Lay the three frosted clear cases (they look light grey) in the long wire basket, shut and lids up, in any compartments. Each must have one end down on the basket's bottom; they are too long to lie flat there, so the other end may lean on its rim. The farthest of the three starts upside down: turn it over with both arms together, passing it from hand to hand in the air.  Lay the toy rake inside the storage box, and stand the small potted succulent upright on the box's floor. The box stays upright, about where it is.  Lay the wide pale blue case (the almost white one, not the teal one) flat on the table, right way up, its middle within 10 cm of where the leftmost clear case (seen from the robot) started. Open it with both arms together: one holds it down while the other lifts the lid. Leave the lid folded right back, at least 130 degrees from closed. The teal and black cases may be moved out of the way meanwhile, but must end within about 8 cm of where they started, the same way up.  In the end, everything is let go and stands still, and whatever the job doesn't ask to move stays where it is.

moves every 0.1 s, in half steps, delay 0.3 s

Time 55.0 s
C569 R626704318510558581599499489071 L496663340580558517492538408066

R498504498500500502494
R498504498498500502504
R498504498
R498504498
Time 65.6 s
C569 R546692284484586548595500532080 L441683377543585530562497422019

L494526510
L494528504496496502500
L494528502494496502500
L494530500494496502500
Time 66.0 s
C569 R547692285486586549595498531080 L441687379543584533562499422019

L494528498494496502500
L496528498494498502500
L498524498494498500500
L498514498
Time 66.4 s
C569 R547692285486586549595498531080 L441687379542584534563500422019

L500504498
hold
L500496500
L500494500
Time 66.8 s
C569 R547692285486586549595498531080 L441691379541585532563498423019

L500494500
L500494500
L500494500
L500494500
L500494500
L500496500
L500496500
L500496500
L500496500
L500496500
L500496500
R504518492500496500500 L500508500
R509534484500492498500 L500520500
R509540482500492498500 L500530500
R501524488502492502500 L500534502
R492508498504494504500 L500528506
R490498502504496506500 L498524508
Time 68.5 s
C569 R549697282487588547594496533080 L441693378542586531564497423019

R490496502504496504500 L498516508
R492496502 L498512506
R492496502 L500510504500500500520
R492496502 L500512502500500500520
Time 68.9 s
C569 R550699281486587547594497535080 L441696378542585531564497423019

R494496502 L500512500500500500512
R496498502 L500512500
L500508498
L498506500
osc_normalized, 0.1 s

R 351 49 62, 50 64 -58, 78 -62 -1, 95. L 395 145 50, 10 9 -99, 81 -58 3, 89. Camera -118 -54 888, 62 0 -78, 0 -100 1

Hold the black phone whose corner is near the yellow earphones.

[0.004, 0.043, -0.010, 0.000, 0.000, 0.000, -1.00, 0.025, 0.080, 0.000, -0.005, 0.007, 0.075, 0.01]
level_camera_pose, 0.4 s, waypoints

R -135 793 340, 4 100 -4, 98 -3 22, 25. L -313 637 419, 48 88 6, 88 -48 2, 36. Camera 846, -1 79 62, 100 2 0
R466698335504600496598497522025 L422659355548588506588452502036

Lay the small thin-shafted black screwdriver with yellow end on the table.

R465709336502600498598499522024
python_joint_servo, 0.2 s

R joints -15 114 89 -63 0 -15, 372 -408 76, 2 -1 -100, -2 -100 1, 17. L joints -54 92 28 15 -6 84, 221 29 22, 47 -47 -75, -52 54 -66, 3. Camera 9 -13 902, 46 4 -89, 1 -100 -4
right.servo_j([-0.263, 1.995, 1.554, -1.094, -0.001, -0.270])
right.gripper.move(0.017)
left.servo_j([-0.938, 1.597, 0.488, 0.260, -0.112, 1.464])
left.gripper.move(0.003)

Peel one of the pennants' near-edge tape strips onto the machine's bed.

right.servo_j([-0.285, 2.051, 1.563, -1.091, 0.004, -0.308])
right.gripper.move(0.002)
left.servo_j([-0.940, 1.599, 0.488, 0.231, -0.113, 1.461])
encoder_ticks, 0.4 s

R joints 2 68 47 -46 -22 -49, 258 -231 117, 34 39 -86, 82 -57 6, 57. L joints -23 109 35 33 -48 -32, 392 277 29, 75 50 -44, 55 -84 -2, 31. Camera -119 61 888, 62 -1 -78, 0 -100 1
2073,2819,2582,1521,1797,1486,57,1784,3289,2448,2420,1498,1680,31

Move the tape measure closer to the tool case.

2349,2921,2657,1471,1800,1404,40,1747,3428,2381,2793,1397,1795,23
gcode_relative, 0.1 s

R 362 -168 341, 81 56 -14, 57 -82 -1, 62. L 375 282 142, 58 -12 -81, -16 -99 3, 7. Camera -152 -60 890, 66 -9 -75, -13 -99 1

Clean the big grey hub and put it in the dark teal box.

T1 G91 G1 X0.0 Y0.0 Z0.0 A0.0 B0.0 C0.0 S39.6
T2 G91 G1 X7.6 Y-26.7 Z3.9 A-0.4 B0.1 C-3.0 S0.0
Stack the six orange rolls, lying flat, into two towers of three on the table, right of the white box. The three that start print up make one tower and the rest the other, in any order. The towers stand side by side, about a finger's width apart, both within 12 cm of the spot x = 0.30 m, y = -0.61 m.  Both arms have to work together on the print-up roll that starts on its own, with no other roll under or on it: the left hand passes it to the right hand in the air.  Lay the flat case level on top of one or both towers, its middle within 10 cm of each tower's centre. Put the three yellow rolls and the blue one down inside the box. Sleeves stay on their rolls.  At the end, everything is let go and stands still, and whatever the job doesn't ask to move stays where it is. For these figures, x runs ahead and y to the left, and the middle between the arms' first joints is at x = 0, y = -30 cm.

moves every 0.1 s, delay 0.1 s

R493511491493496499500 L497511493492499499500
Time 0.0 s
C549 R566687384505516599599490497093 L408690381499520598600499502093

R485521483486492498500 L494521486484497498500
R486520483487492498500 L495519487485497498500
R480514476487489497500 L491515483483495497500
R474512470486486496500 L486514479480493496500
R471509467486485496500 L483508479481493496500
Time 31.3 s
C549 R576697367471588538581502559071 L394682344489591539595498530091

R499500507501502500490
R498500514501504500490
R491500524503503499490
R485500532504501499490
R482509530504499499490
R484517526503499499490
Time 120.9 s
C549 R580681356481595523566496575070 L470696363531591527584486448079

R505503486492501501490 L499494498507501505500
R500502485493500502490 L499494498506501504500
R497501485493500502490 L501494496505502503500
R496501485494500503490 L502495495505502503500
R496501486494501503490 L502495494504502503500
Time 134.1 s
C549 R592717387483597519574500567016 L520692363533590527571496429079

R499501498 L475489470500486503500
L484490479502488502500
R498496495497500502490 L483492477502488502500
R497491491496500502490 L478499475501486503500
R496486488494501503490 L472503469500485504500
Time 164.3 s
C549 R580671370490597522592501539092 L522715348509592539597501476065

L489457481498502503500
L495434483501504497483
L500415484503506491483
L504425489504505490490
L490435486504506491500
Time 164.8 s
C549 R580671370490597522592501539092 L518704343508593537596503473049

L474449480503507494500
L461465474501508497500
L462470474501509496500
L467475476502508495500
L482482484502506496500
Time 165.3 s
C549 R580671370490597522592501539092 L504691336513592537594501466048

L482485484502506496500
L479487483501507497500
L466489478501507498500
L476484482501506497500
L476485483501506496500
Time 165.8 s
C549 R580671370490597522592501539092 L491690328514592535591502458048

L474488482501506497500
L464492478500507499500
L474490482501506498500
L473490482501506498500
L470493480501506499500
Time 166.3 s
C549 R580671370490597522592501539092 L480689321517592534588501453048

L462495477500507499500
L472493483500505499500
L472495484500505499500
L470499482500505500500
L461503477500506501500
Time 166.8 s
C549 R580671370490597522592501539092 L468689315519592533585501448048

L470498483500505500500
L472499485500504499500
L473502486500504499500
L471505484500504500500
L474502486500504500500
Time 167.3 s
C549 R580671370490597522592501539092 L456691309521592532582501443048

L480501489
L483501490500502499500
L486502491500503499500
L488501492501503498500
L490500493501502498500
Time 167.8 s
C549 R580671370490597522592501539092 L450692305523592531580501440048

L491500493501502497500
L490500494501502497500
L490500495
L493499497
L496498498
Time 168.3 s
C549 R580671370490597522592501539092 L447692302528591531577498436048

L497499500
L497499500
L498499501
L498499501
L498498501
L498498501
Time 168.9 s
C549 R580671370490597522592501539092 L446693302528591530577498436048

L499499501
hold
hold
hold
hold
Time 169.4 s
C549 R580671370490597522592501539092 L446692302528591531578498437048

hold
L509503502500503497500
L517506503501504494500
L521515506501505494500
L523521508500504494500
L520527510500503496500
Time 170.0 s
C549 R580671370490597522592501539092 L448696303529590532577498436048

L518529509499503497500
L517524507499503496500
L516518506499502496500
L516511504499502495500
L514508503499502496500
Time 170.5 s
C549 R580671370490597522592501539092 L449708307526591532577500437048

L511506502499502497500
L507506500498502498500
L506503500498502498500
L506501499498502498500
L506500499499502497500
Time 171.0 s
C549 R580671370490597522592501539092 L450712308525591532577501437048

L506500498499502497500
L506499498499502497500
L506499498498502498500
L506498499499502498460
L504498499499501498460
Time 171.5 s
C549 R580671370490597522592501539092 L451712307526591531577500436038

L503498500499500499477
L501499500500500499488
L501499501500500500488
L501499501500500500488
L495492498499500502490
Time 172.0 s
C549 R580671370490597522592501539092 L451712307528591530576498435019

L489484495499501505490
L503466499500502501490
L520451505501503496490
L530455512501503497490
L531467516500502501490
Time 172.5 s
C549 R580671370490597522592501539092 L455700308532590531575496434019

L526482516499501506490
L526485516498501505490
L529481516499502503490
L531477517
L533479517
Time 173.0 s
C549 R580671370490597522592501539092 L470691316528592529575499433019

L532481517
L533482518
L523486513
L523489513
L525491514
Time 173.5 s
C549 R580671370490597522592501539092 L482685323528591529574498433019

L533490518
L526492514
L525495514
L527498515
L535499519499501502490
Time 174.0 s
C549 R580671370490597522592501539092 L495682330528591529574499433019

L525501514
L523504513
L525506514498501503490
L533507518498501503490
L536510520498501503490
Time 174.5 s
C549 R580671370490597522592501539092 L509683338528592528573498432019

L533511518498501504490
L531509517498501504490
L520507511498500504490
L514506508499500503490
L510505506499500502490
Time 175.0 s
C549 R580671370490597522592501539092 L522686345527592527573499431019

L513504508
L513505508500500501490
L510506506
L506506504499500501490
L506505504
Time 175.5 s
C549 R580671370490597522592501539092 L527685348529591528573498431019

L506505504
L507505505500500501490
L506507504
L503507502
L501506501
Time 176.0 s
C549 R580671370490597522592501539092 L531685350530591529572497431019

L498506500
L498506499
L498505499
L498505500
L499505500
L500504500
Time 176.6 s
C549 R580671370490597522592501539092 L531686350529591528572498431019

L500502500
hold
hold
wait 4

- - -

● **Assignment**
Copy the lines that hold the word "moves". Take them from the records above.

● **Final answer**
moves every 0.1 s, in half steps, delay 0.3 s
moves every 0.1 s, delay 0.1 s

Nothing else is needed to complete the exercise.